As we were trying to plan an article that could stand up against startling twists in the PPACA story, we decided to look at what benefits professionals have been seeing out in the implementation field.
To shape the story, we considered many metaphors: The opening of a Broadway show, a ship setting sail, a game of chutes and ladders, with the players often falling into a pit of snakes. We finally went with “trail blazers” — the people who brave mud, rocks and bears to let others know what might lie ahead and, even more important, how they are coping. Here, we give you the top five strategies industry professionals have embraced as the health care exchanges open.
Many individuals, employers and even brokers are still scratching their heads when it comes to PPACA and the exchanges. Which are private? Which are federal? Do I qualify? What will the plans cover? Is it expensive?
You get the point. And as we know, the only way to combat ignorance is with education.

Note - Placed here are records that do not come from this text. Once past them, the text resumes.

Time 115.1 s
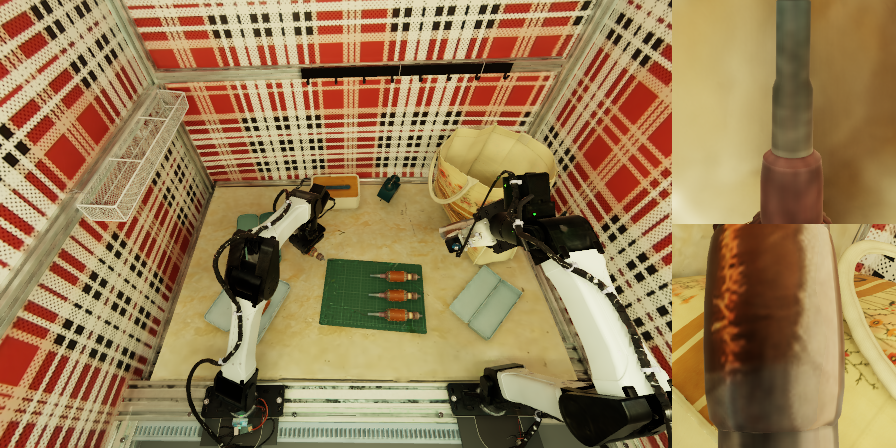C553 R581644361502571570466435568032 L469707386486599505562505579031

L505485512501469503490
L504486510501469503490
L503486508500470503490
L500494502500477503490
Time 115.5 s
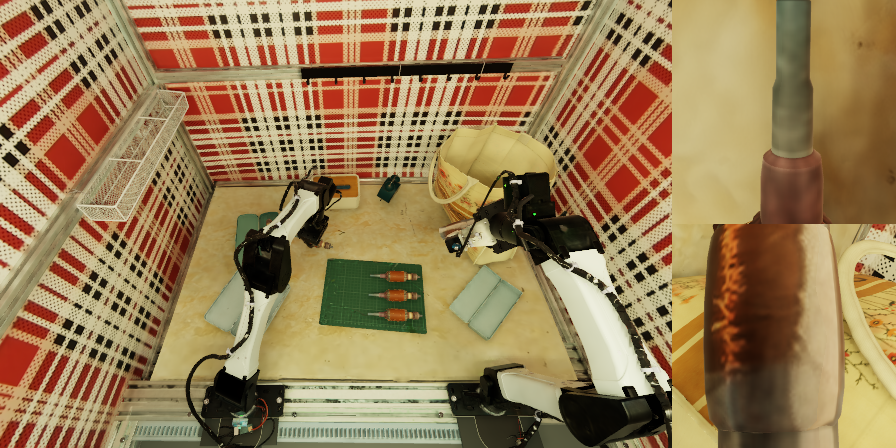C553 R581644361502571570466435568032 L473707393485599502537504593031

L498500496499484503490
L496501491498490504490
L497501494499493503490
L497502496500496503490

“Right now, it’s all about education for the parts we do know and understand,” said Robert Crisan, a senior vice president at Hylant, an insurance, risk management and consulting firm. “ACA is affecting — and going to affect — everyone differently so there is no one right answer or solution for everyone. That freedom of choice, while good for consumers, creates confusion because they have to make coverage choices based on their own personal and family situations.”
Many brokers have been preparing for the Oct. 1 open enrollment period for months — even years — with the focus for many being PPACA literacy.

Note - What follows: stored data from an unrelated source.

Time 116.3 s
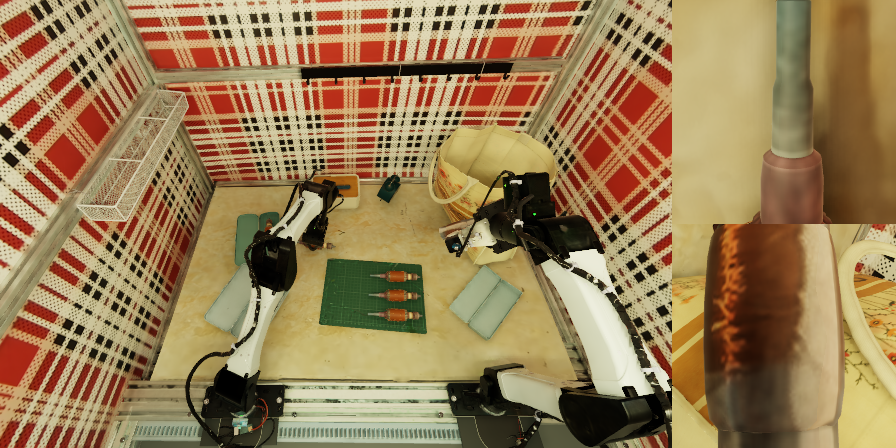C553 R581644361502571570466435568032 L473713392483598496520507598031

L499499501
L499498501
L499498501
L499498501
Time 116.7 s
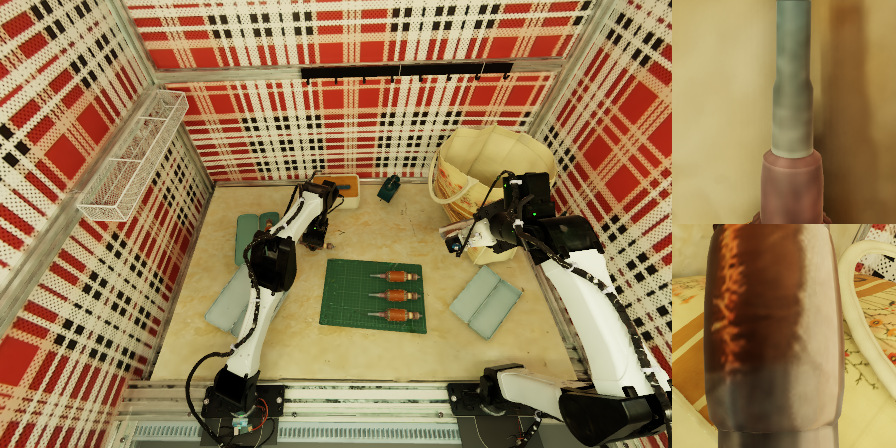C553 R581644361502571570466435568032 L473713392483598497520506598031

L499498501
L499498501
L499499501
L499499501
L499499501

“Three words sum up the preparation we have done for open enrollment in the exchange: inform, inform, inform,” said Diana Twadell, a principal at Barney & Barney. Twadell makes sure she and her staff continue to read the most up-to-date information coming out of Washington, D.C.
For small businesses, Tradwell has been educating employers about the “Renew Early” option, which will move their renewal date to Dec. 1, 2013, and allow current plan and rate structures to stay in place until Dec. 1, 2014. Additionally, her group has been working to educate small employers about SHOP, which, in some states, enables small businesses to offer their employees a choice of carriers and plan designs, along with the PPACA federal tax credit, which can provide tax credits of up to 50 percent of the employer’s premium contribution for those employers that are eligible. “Ongoing education and an understanding of the changes on a day-to-day basis is critical, both leading up to and after the open enrollment period,” said Twadell.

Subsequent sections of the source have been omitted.